Description: Python package to assess and improve public speaking for hesistant scientists!

Dependencies

Converser relies on the following core dependencies:

conda >= 24.11.3 (for environment management)
Python >= 3.12

All required packages are specified in the Converser.yaml file.

Installation

Use the commands below to install the package.

git clone https://github.com/MatthewHiggins2017/Converser.git
cd Converser
conda env create -f Converser.yaml
conda activate CONVERSER
pip install .

Usage

Run the analysis script with the following command. The only required argument is the input audio file.

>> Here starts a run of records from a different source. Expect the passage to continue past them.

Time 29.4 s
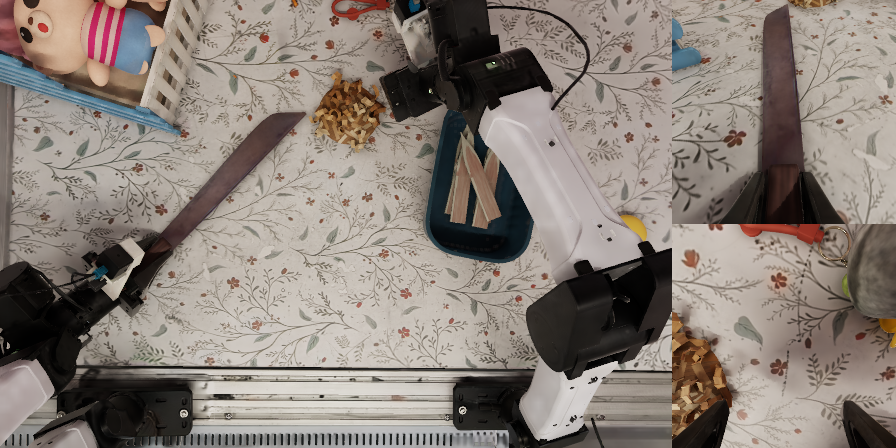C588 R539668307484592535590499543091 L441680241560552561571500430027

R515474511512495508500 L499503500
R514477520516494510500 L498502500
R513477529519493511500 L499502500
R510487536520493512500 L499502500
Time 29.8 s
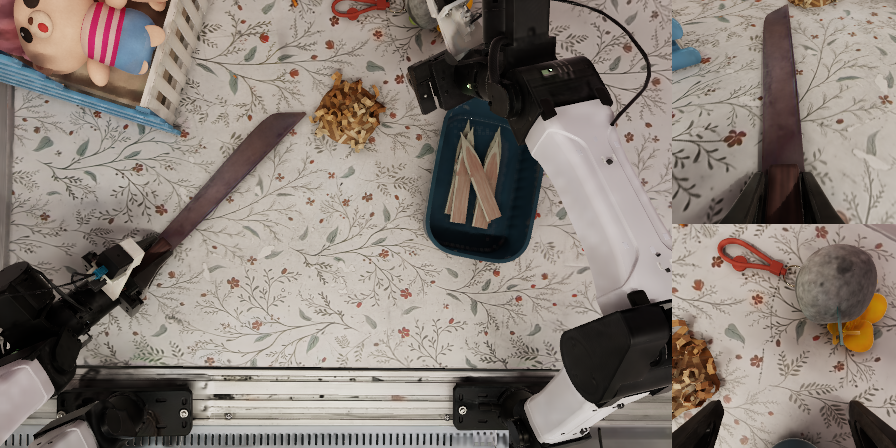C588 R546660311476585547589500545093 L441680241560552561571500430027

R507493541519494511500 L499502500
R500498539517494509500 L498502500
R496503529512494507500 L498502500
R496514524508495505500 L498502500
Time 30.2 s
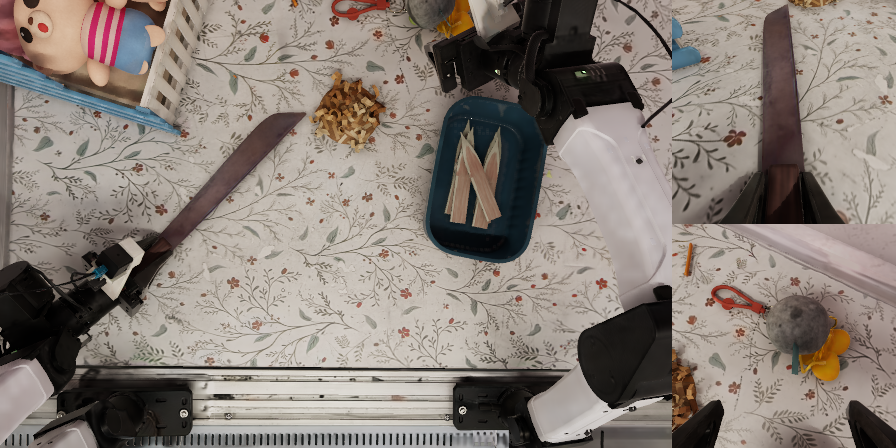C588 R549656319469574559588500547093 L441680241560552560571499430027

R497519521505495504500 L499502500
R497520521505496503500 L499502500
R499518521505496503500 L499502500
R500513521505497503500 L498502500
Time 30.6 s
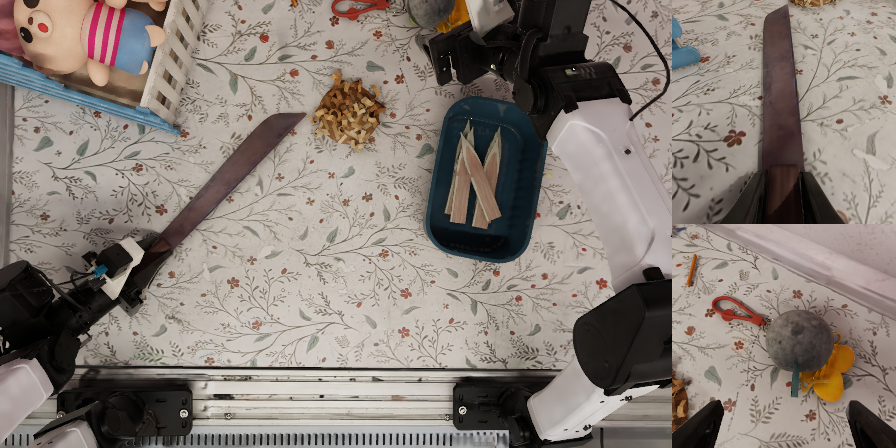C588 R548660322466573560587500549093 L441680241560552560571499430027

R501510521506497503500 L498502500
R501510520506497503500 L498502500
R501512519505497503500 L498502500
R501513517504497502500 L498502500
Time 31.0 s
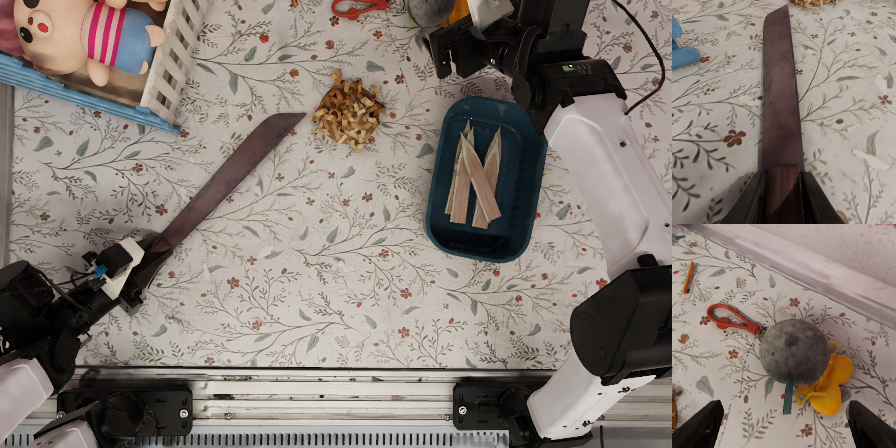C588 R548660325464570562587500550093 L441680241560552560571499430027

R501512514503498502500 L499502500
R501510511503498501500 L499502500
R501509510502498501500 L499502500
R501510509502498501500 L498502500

python scripts/Converser_Assess.py -i <path_to_audio_file> [options]

Example:

python scripts/Converser_Assess.py -i ./Test/Test_1.m4a -o ./Test/Test_1_Out

Command-Line Arguments

-i, --input_file: (Required) Path to the input audio file (e.g., .m4a, .mp3).
-o, --output_dir: (Optional) Path to the output directory. Defaults to the current directory (./).
-t, --time_window: (Optional) Time window size in seconds for analysis. Defaults to 60.
--Zero_Shot_Labels: (Optional) Comma-separated list of custom labels for zero-shot emotion analysis. Defaults to confident,unsure.

Output

The script generates a comprehensive set of output files in the specified output directory, including:

HTML Report (<ID>_Report.html): A detailed, interactive report that opens automatically in your web browser. It includes:
- The full speech transcript.
- A summary table of core performance metrics with scores.
- Emotional and sentiment analysis results.
- Plots showing how metrics like speech rate, pitch, and confidence change over time.
Transcript (<ID>_Transcript.txt): A plain text file containing the speech transcript.
Summary CSV (<ID>_Summary.csv): A CSV file with all the final summary metrics and scores.
Detailed Data CSVs: Several CSV files for in-depth analysis:
- _WindowMetrics.csv: Metrics calculated for each time window.
- _Pitch.csv: Word-level pitch data.
- _Pauses.csv: Data on gaps between words.
- _Emotion.csv: Aggregated emotion scores.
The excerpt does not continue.